The response of the working and popular classes, however, has been tremendous. The massive march in London on 12 September reflects the mass activity of thousands of people donating tents, clothing and medical supplies, and making the journey to Calais to deliver them.
In the process, hundreds of new activists are meeting migrants and refugees, hearing their stories and learning that this is not an isolated moment or reducible to Syria; “migrants” from Iraq, Afghanistan, Sudan and Eritrea are also deserving of a welcome and a safe home in the UK, and the right to work, settle and raise their families here.
As well as schools, churches and mosques, socialist organisations and trade union branches have been central to this upsurge of charity.
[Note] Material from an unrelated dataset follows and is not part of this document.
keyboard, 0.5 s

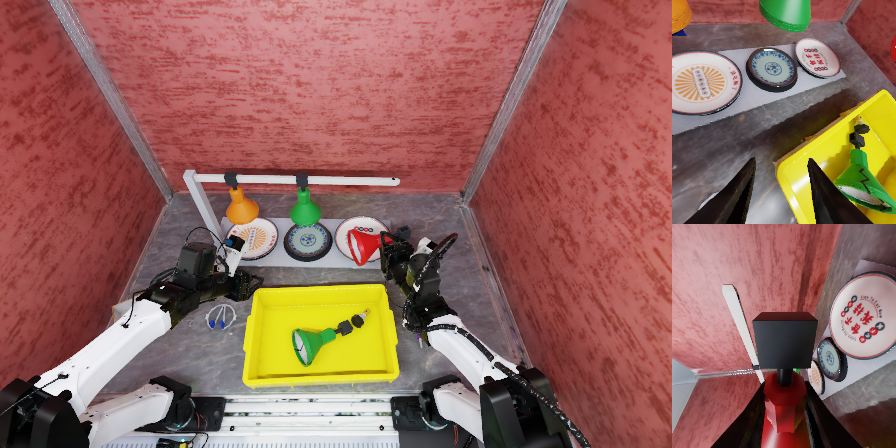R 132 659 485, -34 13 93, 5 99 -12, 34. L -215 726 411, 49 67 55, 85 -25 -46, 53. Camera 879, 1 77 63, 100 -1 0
The task now is to translate this into real, lasting solidarity.
Trade unionists and socialists must link up with the migrant and refugee organisations in the camps, providing European working class support – and cover – for their protest actions. They should contact and support sister organisations in Calais, France and the rest of Europe in any actions they can take to highlight the plight of the refugees, including strikes and mass demos.
Finally, the Labour Party should urgently review its policy – not through cossetted forums, nor under the hegemony of the unrepresentative MPs – but through a grassroots discussion in the wards, constituencies and affiliated union branches.
In this debate thrown up by the crisis, socialists should argue for:
• No immigration controls – all refugees welcome here
• For all migrants to enjoy full citizenship, the right to work and to vote
• No to military action in the Middle East – troops, aircraft and ships out of the region now.